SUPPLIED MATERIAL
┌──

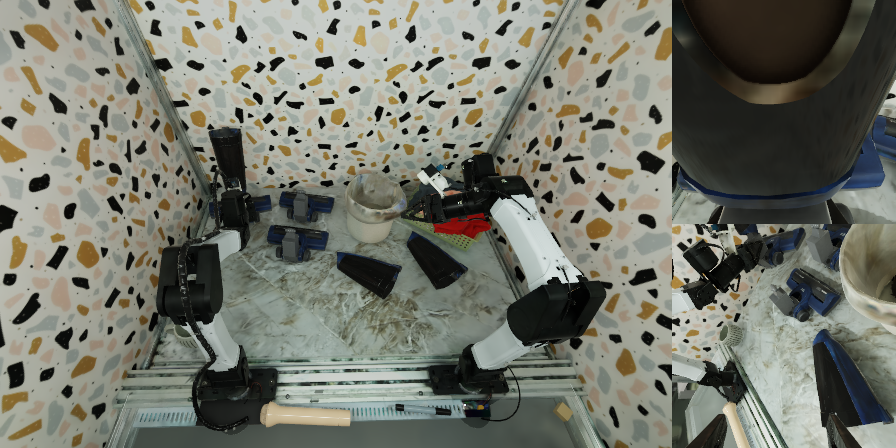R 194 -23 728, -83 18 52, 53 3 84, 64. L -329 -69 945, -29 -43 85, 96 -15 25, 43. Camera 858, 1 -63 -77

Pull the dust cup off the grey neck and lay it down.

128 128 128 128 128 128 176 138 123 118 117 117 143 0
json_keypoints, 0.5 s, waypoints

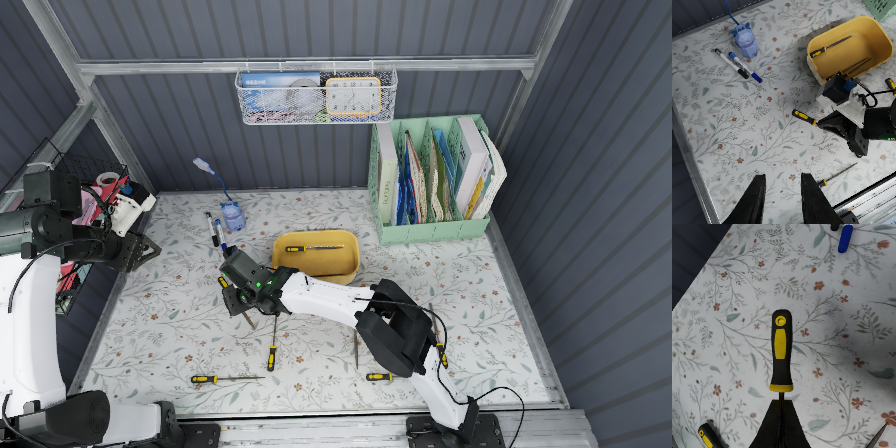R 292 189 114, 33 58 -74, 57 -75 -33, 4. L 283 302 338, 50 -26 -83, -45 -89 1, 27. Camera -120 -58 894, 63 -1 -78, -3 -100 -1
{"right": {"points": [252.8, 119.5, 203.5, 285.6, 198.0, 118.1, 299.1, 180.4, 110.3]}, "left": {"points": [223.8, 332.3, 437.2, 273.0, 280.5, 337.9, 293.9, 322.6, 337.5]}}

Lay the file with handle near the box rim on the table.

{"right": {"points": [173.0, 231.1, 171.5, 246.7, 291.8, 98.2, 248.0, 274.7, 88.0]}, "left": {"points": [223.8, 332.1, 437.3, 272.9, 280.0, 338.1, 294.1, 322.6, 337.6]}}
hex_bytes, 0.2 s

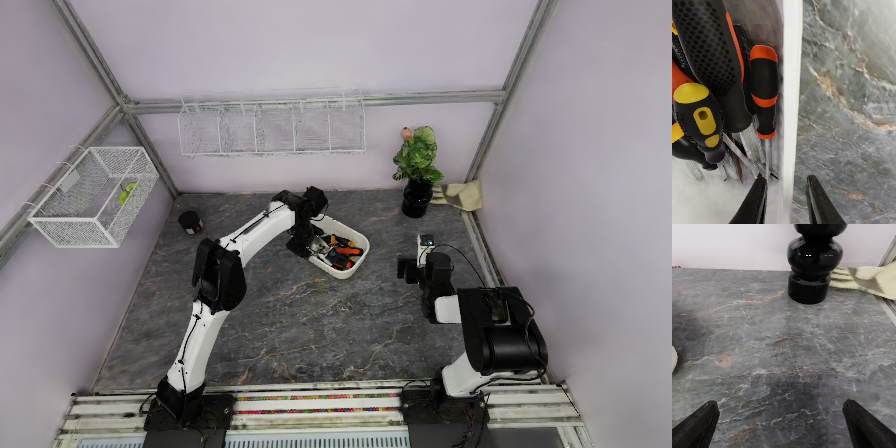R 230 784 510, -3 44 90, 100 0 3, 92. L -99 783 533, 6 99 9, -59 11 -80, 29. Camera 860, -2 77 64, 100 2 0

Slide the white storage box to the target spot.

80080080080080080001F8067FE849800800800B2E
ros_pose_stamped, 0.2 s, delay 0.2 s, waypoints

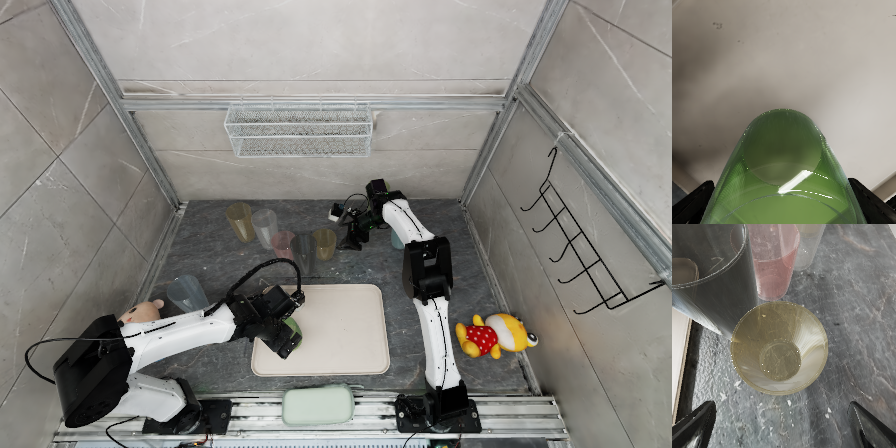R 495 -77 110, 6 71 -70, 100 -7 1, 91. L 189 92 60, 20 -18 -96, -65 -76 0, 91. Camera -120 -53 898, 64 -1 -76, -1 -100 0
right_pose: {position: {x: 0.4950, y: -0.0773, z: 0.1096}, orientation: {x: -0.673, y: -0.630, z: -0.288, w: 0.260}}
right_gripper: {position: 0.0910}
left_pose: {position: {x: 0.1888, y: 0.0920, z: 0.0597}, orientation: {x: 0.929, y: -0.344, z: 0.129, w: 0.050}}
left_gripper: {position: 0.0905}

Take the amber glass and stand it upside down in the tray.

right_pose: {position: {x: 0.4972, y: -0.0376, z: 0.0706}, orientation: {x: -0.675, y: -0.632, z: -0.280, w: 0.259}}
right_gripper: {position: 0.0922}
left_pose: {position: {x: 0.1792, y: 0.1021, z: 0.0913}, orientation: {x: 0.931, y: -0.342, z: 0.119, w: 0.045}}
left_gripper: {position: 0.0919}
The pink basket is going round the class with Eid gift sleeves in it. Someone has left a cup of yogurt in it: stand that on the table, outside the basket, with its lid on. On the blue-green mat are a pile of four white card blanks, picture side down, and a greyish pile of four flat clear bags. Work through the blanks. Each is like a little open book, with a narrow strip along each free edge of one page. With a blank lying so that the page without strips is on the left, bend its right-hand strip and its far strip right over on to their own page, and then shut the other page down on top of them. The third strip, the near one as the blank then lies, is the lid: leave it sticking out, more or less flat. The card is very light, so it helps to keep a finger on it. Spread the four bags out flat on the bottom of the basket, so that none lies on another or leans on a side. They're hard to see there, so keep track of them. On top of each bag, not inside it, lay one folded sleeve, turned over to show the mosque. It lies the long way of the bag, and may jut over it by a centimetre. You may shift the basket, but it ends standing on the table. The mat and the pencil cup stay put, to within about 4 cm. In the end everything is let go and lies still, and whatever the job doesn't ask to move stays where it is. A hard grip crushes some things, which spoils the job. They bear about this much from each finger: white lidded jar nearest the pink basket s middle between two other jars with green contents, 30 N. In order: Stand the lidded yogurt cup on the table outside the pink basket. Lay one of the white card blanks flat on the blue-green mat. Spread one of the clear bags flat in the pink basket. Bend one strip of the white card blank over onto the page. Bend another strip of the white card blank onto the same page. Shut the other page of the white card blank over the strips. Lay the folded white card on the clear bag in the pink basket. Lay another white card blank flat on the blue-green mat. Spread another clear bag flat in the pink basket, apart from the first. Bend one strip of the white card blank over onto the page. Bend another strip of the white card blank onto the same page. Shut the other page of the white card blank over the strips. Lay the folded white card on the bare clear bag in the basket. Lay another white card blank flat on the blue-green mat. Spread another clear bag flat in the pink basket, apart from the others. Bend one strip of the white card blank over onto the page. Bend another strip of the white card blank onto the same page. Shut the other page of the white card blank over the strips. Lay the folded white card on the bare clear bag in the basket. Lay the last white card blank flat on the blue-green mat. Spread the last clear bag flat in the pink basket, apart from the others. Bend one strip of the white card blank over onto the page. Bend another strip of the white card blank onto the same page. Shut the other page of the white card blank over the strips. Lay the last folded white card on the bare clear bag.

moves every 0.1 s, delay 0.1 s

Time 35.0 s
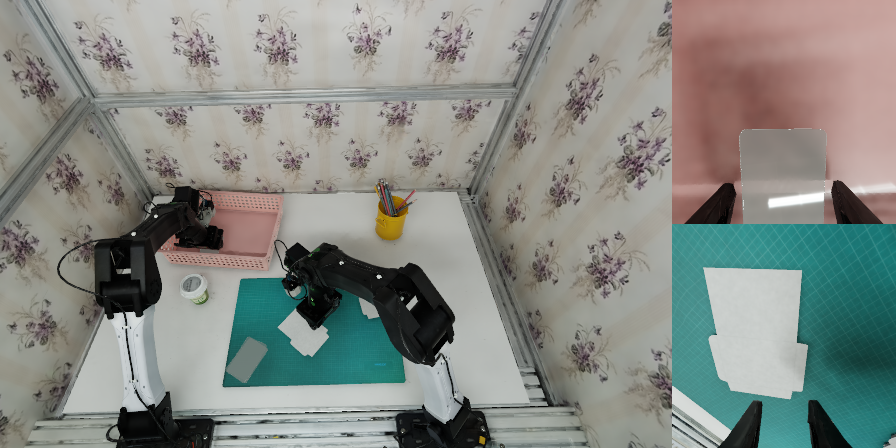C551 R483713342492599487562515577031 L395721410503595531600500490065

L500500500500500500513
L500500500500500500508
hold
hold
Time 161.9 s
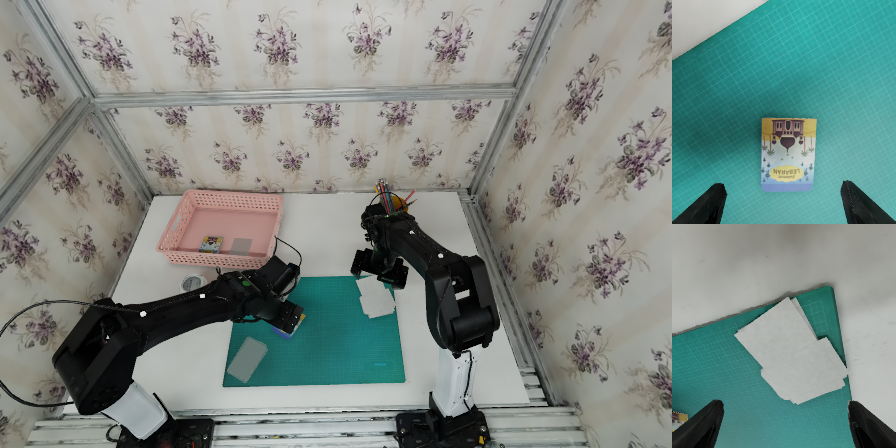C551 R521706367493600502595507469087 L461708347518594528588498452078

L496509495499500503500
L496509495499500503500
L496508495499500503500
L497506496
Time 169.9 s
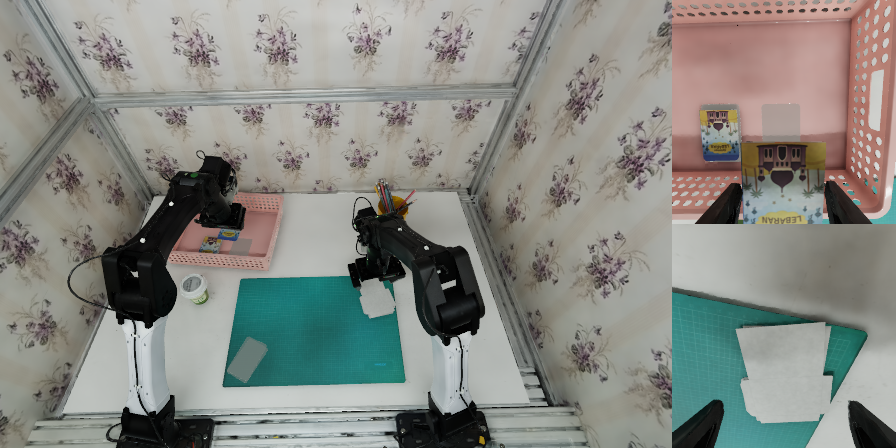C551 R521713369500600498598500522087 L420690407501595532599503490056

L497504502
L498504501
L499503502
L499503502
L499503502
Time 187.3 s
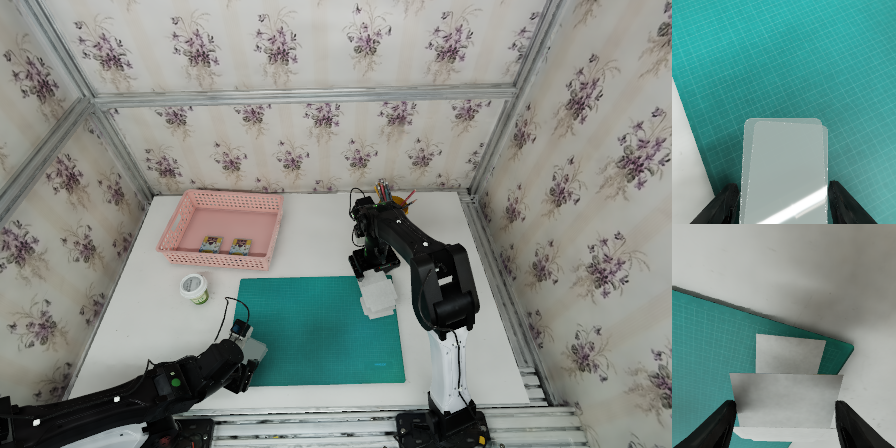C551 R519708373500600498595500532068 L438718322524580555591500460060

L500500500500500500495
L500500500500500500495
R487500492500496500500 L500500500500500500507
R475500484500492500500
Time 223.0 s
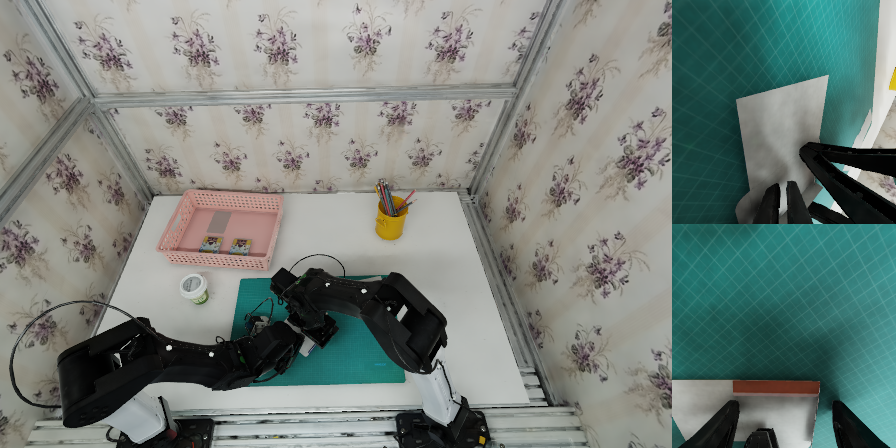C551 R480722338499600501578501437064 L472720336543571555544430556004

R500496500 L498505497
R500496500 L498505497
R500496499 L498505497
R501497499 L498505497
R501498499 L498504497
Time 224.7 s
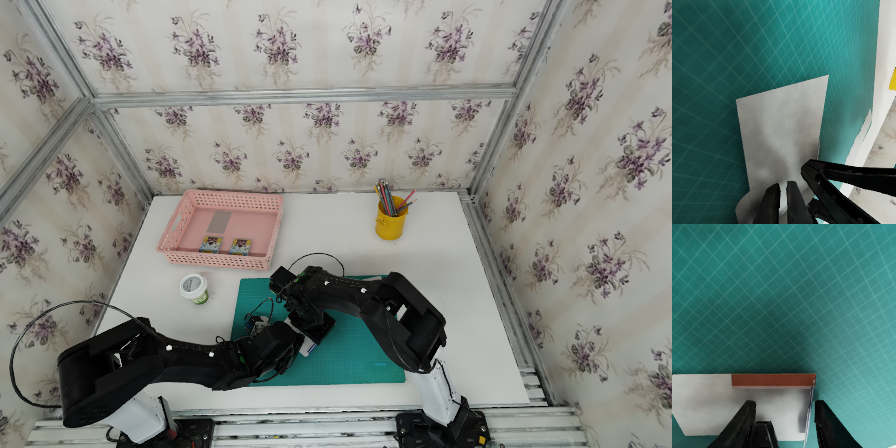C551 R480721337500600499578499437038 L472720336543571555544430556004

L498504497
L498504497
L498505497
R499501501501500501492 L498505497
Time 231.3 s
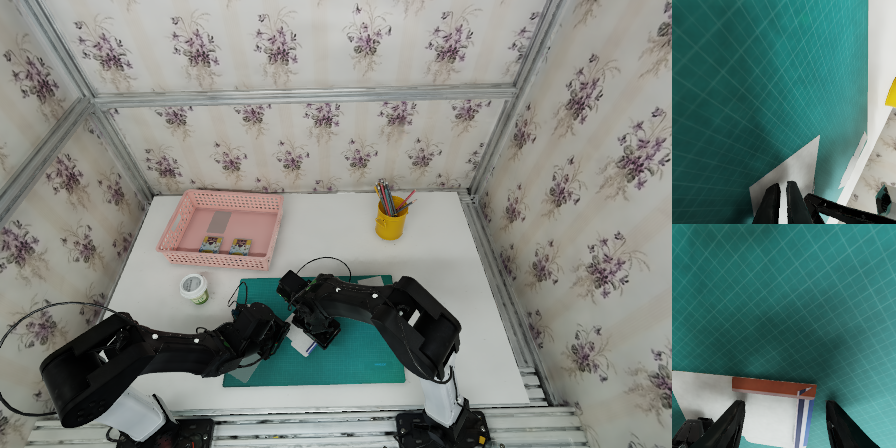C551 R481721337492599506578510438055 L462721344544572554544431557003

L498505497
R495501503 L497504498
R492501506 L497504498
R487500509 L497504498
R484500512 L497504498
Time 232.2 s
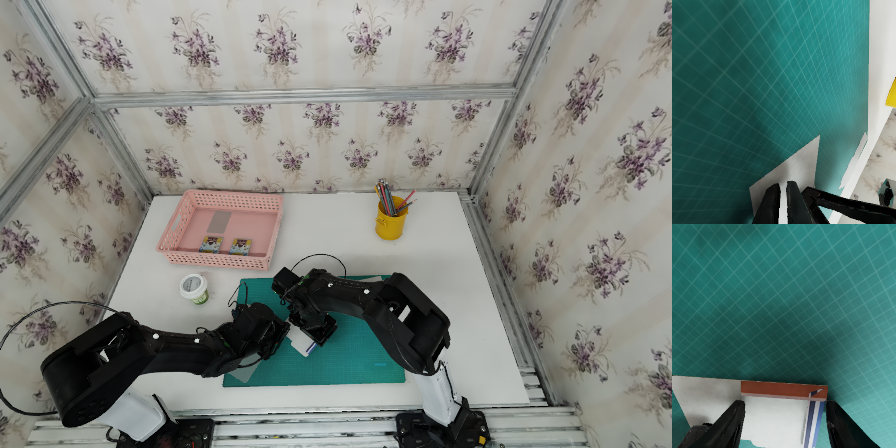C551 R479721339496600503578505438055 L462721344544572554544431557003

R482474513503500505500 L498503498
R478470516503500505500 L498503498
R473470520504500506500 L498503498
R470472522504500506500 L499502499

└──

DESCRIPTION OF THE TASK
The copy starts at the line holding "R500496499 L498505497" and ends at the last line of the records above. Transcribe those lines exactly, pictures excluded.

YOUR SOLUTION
R500496499 L498505497
R501497499 L498505497
R501498499 L498504497
Time 224.7 s
C551 R480721337500600499578499437038 L472720336543571555544430556004

L498504497
L498504497
L498505497
R499501501501500501492 L498505497
Time 231.3 s
C551 R481721337492599506578510438055 L462721344544572554544431557003

L498505497
R495501503 L497504498
R492501506 L497504498
R487500509 L497504498
R484500512 L497504498
Time 232.2 s
C551 R479721339496600503578505438055 L462721344544572554544431557003

R482474513503500505500 L498503498
R478470516503500505500 L498503498
R473470520504500506500 L498503498
R470472522504500506500 L499502499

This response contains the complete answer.